The first thing he noticed was that the wires leading from the filter sensor to the indicator had been cut and reattached so that the sensor had no power and the indicator would always read green. In the next moment, he saw that the filters were resting low in the compartment, almost as if—

He pulled out the filters: they had been shaved to half thickness, and the back side of them, the part that was in contact with the native air, was caked with green mold. Riordan shuddered, tossed the mask away, felt nauseous: there are a lot of ways to die, but betrayal by a friend, a teammate, may be the worst.

So: the traitor had gotten hold of his filter mask at some point, sabotaged it. But when, and who? Caine tried to think back along the events of the past two weeks—

But couldn’t. Possibly because he was still bleary from the pain and near-asphyxiation, but also because he was unable to still the contest between his most primitive impulse —screw this; you’ve got to run now! — and his rational impulse —take a few seconds, because if you run into the traitor, you’d better know it .

He closed his eyes, tried to push his mind past the fog that kept him from disciplining it.

But nothing. And even when he abandoned trying to figure out who had done this to him, he was too tired to think of any course of action, any plan, other than running as far and as fast as he could. The mind that had always been ready with options and alternatives was now just a froth of disorganized facts and memories. He kept trying to pull up a stratagem, a new approach to the current crisis, but it was like trying to draw water from a well that you could see was dry: no matter how many times you lowered the bucket, that repetitive act just didn’t bring up any water. He tried to rise, discovered that his limbs were all at once heavy but somewhat insensate, wondered how long he’d been sitting, dazed.

The southern edge of the glade rustled. He turned in that direction, tried rising again, fell on his side, wheezing — as Keith Macmillan came bounding out of the bush, florid, shiny with sweat. He saw Caine, froze, then rushed over. “What the hell—? Where’s your mask, Riordan? Are yuh daft? You’ll—”

“It was killing me.” Caine gestured toward where it lay in the low fronds. Macmillan stared, frowned; his teeth gritted. “Right. We’ve got to get you out of here, Caine.”

“No. You can still run. Better if. We split. Up.”

“Nonsense.” Macmillan rushed over to the packs. “I’m traveling pretty light, now. Fired the rifle dry. Tossed it. Only weapons we have left are these bloody combitools.” He grabbed one, snagged some rations as well. “Now let’s get you moving.”

Riordan knew he should reject the offer, order Keith to go on his own, but whatever part of his mind elevated rationality and duty by suppressing primal self-interest, failed. He tried to rise, did, then staggered and fell flat on his ass. How dignified.

Keith strode over quickly. “Here, I can help.” He reached out a hand — but before Riordan could clasp it, Macmillan’s thick paw grabbed his duty suit. His other arm slammed the combitool down into Caine’s left tibia.

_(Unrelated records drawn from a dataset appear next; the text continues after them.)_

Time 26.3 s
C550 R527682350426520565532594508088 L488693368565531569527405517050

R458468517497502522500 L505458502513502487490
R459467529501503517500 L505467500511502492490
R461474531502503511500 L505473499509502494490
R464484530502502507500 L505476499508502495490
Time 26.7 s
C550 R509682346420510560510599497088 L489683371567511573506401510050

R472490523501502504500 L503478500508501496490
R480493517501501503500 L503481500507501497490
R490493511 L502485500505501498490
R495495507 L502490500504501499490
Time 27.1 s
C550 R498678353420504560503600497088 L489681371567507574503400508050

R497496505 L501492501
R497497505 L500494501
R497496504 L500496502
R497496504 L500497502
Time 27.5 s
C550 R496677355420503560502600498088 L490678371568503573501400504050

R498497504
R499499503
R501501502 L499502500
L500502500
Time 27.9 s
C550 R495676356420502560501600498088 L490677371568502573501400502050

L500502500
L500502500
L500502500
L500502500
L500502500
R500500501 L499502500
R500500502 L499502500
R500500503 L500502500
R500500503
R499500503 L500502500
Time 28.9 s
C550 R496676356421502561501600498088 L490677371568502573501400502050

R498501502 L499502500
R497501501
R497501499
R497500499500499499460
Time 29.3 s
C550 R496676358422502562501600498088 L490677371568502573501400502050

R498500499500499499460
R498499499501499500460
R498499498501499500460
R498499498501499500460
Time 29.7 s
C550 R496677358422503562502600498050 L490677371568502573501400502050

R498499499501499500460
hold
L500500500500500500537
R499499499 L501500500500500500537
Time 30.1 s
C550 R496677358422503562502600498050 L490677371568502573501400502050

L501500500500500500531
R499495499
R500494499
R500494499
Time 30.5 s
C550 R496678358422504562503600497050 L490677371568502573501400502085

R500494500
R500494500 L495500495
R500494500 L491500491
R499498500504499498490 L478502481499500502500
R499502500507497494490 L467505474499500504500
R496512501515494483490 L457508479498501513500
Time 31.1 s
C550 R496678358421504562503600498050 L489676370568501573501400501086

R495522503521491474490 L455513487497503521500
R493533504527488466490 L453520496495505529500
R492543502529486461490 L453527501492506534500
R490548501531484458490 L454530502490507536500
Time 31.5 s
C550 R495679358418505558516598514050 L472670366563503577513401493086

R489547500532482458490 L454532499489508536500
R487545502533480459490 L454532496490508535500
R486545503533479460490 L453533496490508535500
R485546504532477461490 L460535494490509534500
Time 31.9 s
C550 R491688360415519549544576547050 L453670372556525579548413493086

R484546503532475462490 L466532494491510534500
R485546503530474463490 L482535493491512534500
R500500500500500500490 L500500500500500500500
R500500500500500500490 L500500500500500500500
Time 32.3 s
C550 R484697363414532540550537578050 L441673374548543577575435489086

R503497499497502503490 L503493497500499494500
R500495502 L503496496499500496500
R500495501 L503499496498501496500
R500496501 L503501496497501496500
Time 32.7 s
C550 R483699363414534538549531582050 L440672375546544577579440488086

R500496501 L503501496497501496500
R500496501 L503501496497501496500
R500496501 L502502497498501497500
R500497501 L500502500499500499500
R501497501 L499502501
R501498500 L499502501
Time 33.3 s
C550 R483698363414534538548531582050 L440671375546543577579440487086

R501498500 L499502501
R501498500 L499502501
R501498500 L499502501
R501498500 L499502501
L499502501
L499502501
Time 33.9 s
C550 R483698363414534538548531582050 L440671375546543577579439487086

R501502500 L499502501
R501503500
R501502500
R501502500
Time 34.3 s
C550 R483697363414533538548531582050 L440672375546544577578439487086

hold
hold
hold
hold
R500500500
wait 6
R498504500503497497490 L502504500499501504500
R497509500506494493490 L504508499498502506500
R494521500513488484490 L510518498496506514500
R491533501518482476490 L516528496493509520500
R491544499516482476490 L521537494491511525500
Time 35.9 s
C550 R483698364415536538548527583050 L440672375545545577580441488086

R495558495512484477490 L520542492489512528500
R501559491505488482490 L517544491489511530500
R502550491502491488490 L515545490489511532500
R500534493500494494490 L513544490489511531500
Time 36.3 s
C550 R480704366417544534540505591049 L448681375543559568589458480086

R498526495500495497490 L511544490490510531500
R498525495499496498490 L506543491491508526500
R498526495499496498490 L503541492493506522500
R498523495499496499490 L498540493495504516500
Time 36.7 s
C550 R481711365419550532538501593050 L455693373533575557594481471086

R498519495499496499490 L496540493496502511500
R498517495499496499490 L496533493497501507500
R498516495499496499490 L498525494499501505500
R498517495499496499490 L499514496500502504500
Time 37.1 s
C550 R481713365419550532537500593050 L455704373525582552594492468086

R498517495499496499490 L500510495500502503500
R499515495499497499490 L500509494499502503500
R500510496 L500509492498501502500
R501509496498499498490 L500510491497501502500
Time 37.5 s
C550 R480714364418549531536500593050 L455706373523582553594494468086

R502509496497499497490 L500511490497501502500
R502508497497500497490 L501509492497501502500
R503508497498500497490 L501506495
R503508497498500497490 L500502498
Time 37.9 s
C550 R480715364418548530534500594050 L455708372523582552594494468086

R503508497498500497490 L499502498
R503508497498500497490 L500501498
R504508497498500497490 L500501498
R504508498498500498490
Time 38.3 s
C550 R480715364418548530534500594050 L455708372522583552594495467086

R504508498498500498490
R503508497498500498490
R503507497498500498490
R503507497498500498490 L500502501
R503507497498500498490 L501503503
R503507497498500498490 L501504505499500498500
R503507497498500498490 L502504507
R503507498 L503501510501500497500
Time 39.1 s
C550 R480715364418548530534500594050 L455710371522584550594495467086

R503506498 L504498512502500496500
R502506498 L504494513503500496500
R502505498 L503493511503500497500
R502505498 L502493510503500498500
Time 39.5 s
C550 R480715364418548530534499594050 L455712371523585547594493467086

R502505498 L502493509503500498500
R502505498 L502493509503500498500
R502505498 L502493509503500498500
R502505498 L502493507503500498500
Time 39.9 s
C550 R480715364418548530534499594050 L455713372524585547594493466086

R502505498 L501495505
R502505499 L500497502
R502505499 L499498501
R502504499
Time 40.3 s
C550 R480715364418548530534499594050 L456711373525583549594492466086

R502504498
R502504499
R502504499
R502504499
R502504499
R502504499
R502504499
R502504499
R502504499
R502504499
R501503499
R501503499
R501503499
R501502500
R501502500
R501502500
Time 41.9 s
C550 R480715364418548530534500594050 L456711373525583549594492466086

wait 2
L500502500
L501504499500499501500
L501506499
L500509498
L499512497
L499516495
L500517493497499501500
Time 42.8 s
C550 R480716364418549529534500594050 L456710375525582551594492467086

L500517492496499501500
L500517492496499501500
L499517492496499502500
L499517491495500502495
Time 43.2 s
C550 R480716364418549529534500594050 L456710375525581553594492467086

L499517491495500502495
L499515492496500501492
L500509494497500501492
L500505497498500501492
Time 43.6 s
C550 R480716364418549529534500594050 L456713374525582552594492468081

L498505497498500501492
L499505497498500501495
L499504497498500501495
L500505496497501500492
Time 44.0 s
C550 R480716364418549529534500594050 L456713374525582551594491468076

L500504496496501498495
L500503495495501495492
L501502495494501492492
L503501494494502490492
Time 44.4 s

Pain shot up and outward from the shattered bone. Riordan vomited as he fell backward, the treetops spinning around his narrowed field of vision.

“Wh-why?” he asked the sky, since he could not see Macmillan and was sure that if he moved his head, he would vomit again.

Macmillan sounded like he might cry. “Because they might want you alive, damn it.”

Caine seemed to dip down into and then rise up out of a heavy, hot fog; he wondered if he had blacked out momentarily. “No — why, why betray us? Betray Earth? You’re — you’re IRIS.”

“I’m a father before I’m anything else, Caine. And I wish it was me lying there. I surely, bitterly do.” His voice was choked, may have stifled a sob.

Riordan rolled his head around, fought through the pain to frame a question. “What do you mean, a father?”

Macmillan rose, listened for something in the bush, then crouched back down. “This time last year, I was just a highly trained grunt from Dundee with a wife and a daughter in Aberdeen. I’d been sent to Australia during the war. I was security for where the Dornaani were being stashed; we called it Spookshow Prime. That was where I met Downing and Rinehart, heard about you, was recruited into IRIS to be backup security to Sigma Draconis. But I was granted leave, first.”